I sat in shul a week and a half ago, watching the rows in front of me fill with the sons, sons-in-law and grandchildren of our dear neighbours, marking the Shabbat Chatan of their middle son. To see four generations of the family praying together, to wonder at how tall some of those grandsons are, while remembering their mother as a 9-year-old; to see a granddaughter whose father’s brit I can clearly remember; to remind myself that this family was celebrating not only a wedding, but also the birth of three new grandchildren in the preceding couple of weeks; all of this was to be reminded that just as there are always some stepping off the escalator, there are always, always, others stepping on at the bottom and beginning the long ascent.

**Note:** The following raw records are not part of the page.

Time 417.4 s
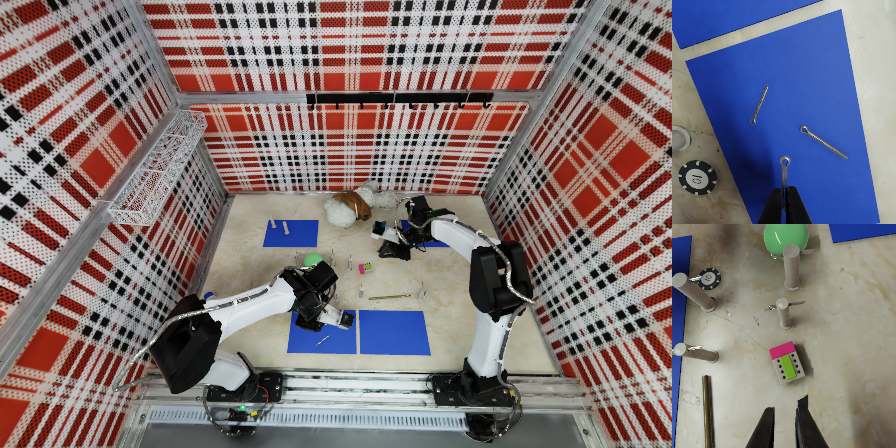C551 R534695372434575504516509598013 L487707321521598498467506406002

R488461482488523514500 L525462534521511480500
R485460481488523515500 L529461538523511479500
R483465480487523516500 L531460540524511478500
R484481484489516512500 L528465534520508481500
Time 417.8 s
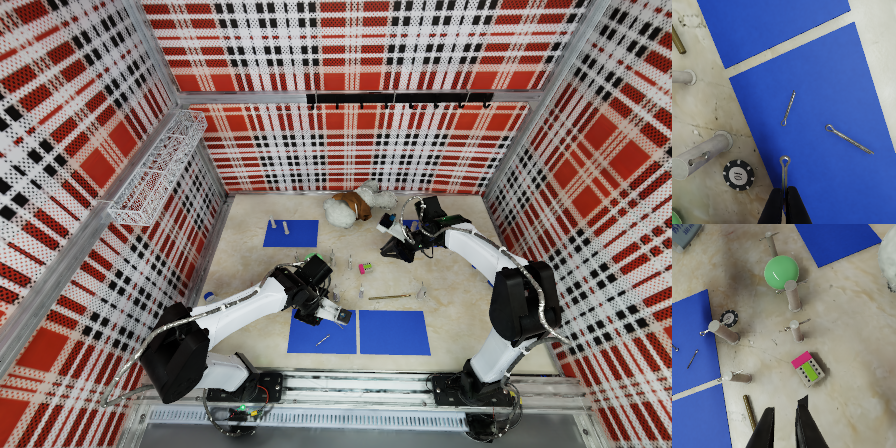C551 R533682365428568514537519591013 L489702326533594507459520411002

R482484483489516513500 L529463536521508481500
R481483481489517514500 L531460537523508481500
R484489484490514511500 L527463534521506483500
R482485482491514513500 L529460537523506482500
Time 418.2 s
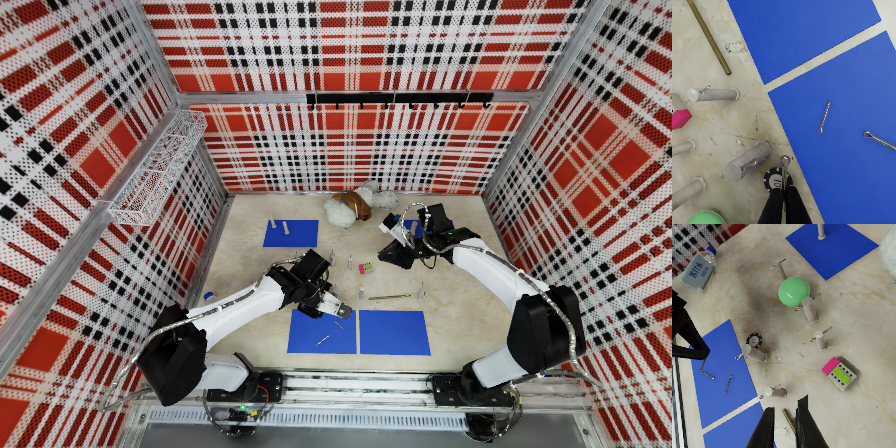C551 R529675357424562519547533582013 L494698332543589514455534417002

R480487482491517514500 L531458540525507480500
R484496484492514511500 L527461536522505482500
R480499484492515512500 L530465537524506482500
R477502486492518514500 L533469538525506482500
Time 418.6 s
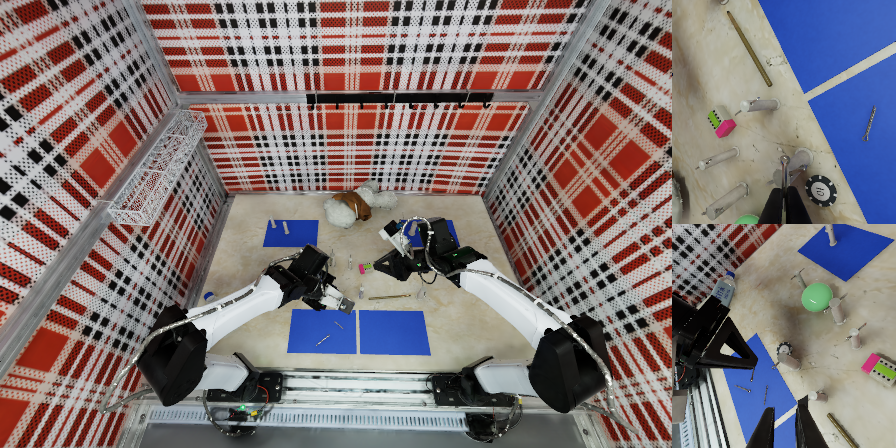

And, if I need a reminder even closer to home, I only need to travel up to Zichron, as we did yesterday, and to hold in my arms a stirring, snuffling, warm, smiling (I swear he was, honestly) bundle of vibrantly actual and infinitely potential life. Still feeling his heft in my arms, I am today anchoring myself to the knowledge that, while mortality is individual, immortality is familial, communal, and thereby the stronger force. I can sense the haze lifting just a little on the horizon. I’m feeling ready to take on this fifth cycle!